Chahuté par les marchés, le titre Apple ne cesse de baisser, les nuages s’accumulant au-dessus de Cupertino malgré des résultats record : manque d’innovation, chiffre d’affaires en décélération, concurrence féroce. Certes, ces explications rationnelles suffisent à justifier la décroissance boursière d’Apple, mais il s’agit à mon sens de la partie visible de l’iceberg.
Le regretté Steve Jobs a quitté ce monde il y a maintenant un an et demi. Pourtant, jamais il ne semble avoir été si présent. Des dizaines de livres et documentaires retraçant sa trajectoire sinusoïdale ont fleuri à peine l’entrepreneur a-t-il trépassé, essayant d’extraire le génie d’une vie.
Apple doit-il son succès uniquement à Steve Jobs ? C’est la question que beaucoup se posent et secrètement, les admirateurs du mythique fondateur de la firme de Cupertino espèrent la chute de l’entreprise pour que la légende Steve Jobs puisse enfin s’épanouir comme il se doit. Le marché reflète actuellement ce non-dit, ce dernier ne se réduisant pas aux bourses et analystes financiers, il inclut les acheteurs du monde entier.
Bien sûr, l’homme était imparfait. Patron tortionnaire, dévoreur de chair fraîche quand il s’agit de travail, de pommes quand il s’agit de nourriture, Steve Jobs, comme tout être anormal avait ses bons côtés et ses mauvais.
Mais qu’à cela ne tienne ! Une fois l’homme mort, le mythe prend le pas sur la réalité. Même si le « négatif » persiste dans la mémoire collective, il y a un besoin plus grand pour la société qu’il convient de combler.
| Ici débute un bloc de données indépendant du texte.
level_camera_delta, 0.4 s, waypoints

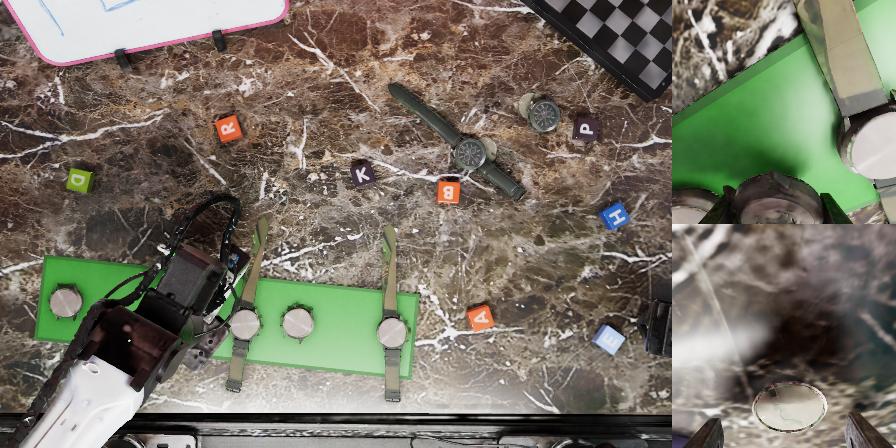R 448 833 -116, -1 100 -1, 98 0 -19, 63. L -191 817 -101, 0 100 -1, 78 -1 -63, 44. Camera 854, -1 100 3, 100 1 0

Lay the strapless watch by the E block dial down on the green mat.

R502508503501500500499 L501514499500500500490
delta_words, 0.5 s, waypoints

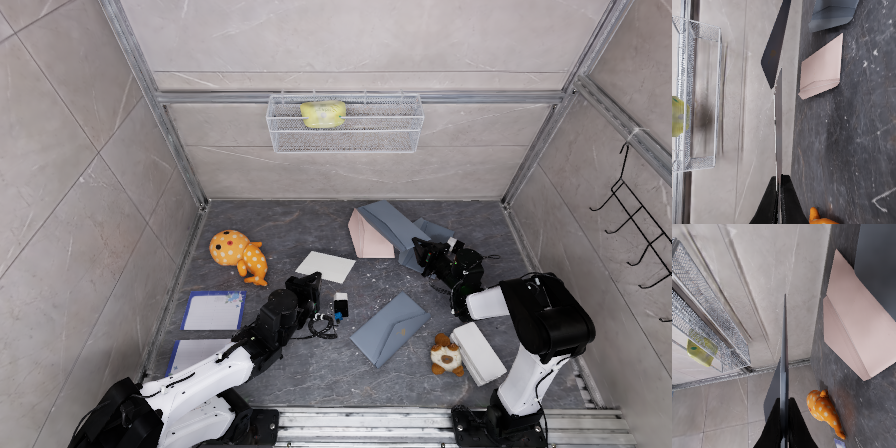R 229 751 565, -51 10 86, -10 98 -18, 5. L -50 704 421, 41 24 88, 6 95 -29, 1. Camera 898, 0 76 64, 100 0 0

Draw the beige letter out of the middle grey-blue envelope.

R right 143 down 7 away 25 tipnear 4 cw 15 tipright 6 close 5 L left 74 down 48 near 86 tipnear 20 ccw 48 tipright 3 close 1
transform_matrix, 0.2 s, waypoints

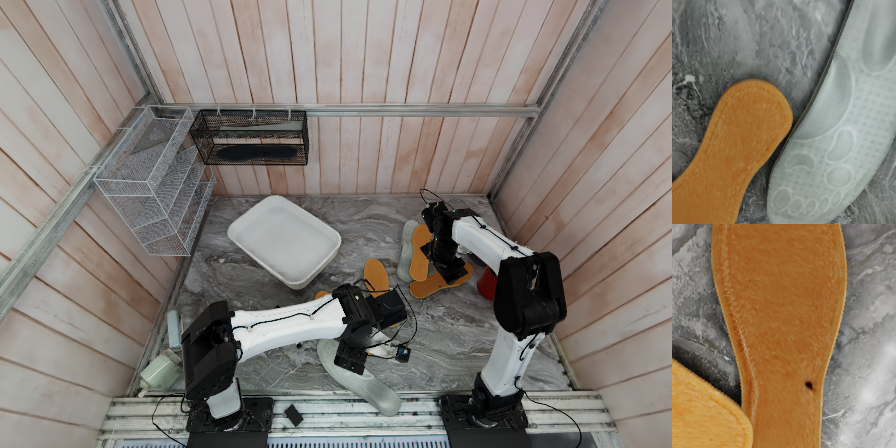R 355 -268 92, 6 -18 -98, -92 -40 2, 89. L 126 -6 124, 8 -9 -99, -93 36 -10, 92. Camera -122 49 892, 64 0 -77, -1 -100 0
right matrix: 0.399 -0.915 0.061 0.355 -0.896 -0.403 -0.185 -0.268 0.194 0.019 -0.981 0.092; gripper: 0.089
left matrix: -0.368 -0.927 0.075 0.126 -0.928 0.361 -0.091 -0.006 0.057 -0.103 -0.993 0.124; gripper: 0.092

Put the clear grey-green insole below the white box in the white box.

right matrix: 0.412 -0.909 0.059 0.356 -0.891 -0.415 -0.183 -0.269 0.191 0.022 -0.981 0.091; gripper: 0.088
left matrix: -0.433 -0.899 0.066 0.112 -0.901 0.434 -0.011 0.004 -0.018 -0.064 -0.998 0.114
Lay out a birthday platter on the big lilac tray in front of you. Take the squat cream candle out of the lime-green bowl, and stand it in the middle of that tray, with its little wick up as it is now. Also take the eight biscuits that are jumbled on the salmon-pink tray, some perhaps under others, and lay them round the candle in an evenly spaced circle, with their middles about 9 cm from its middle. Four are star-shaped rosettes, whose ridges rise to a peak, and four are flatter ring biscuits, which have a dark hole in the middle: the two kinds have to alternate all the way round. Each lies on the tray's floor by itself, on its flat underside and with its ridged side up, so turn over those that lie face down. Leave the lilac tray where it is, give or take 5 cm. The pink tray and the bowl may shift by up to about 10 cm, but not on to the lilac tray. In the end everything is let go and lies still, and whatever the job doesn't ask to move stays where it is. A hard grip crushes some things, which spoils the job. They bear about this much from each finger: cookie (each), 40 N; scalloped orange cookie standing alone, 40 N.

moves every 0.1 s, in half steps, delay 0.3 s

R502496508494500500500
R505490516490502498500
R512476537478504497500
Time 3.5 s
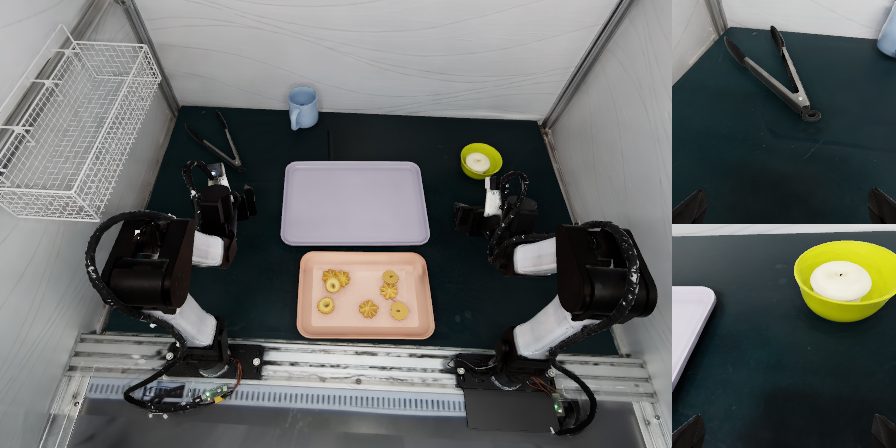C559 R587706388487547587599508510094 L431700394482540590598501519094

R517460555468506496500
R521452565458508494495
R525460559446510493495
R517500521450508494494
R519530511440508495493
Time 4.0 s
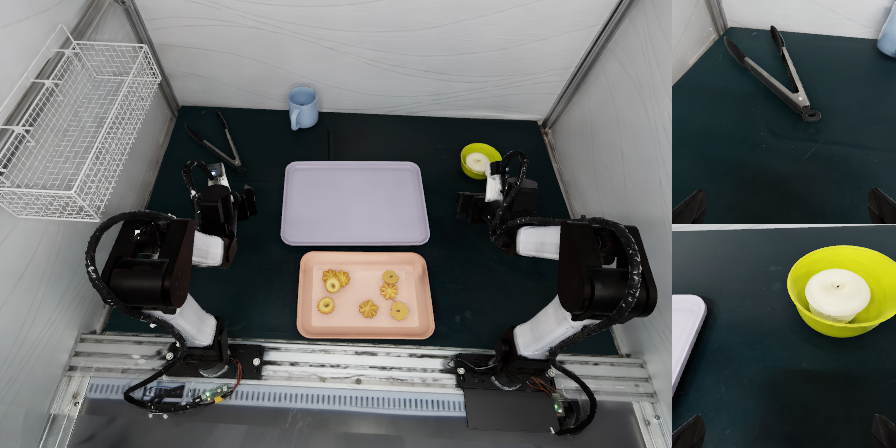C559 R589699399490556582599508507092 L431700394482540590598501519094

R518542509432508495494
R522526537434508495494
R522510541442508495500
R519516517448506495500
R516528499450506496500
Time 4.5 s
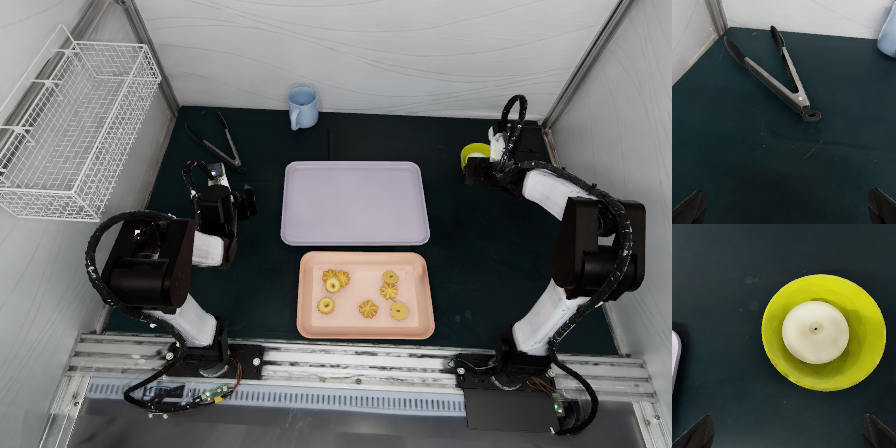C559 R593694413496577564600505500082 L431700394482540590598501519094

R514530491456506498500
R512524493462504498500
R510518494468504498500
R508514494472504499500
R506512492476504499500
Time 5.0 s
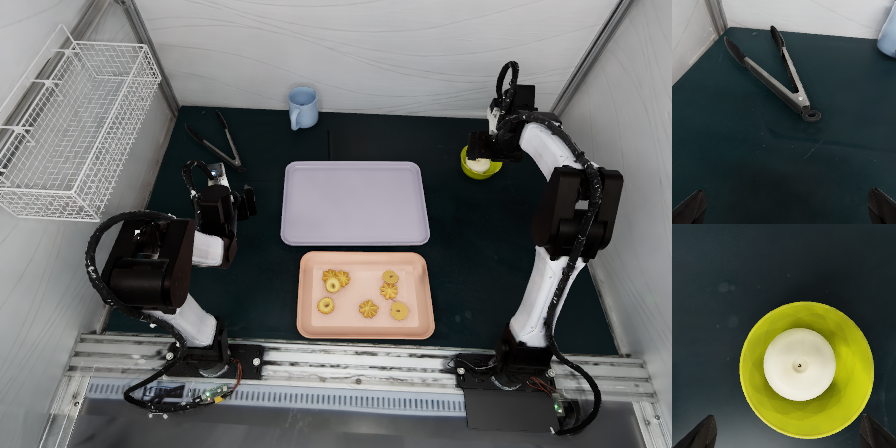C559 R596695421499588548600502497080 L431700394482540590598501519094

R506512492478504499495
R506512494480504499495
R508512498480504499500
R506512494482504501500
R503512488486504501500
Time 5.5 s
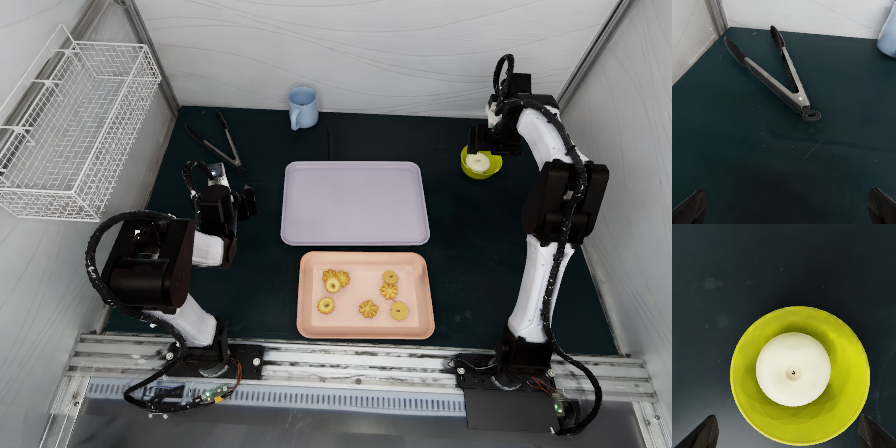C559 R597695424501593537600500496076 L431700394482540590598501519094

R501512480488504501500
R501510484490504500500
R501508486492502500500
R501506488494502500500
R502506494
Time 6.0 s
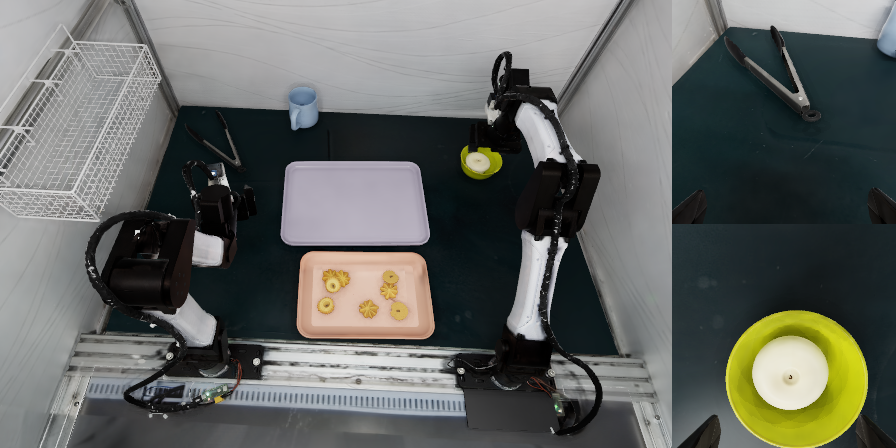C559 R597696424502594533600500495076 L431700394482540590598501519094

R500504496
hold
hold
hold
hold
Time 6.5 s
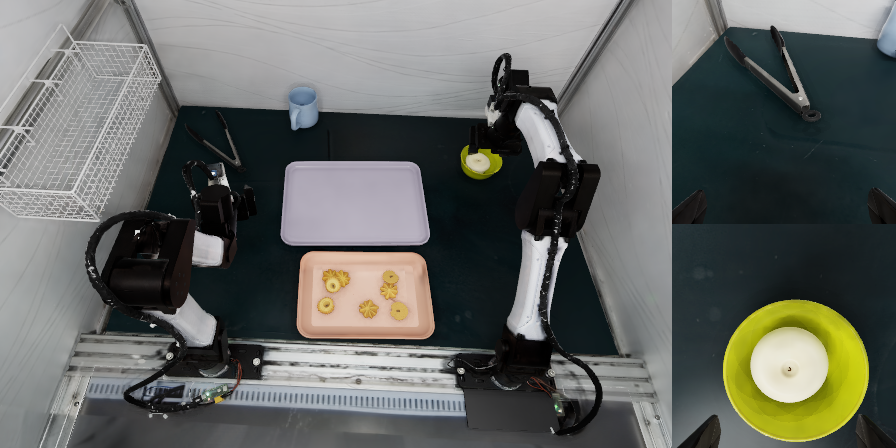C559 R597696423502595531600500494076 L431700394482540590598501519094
Le besoin d’avoir une idole, un modèle à suivre guidant les pas errants de tous ces entrepreneurs en quête d’innovations.
L’innovation, encore elle, mère d’une croissance sans laquelle aucune issue à la crise ne semble envisageable, elle se décline aujourd’hui à l’infini, dans tous les domaines de la vie. L’innovation influence la création. Un entrepreneur crée une entreprise, mais il la développe, la fait croître par l’innovation. Les produits livrés aux consommateurs sont maintenant top design, repoussant toujours plus loin la création artistique dans un imaginaire industriel.
L’art a de tout temps été lié à la religion et à la politique. Il n’est donc pas anodin de noter cette translation de l’art vers l’économie. Plus que tout autre entrepreneur, Steve Jobs a accéléré ce basculement, incitant à « penser différemment ». Avant l’I-Phone, le Mac était déjà l’ordinateur des designers, des communicants.
N’est-il pas ironique que la pomme fut choisie comme emblème par Steve Jobs, peut-être à cause de ses goûts culinaires ? La légende du choix de la pomme reste intacte, car personne ne sait réellement ce qui a orienté la décision. Ce qui semble sûr, c’est qu’il n’y avait pas de lien avec le fruit de la Bible, celui qui fut croqué par Adam sous l’influence d’Eve. La pomme d’Apple fut croquée, non pas désir de connaissance, mais par besoin de reconnaissance par le public… En effet, le logo aurait pu aussi bien évoquer une tomate s’il n’avait été croqué.
Toujours est-il que les innombrables fans du grand prêtre des nouvelles technologies, marché compris, ne peuvent qu’après avoir rendu un hommage financier posthume à leur idole, en faisant crever les plafonds boursiers à Apple, souhaiter la chute de la pomme pour que s’épanouisse pleinement le mythe de son fondateur. Une chute, métaphore du premier logo de la firme, celui de Newton lisant sous son arbre, la pomme illuminée étant à deux doigts de lui tomber sur la tête.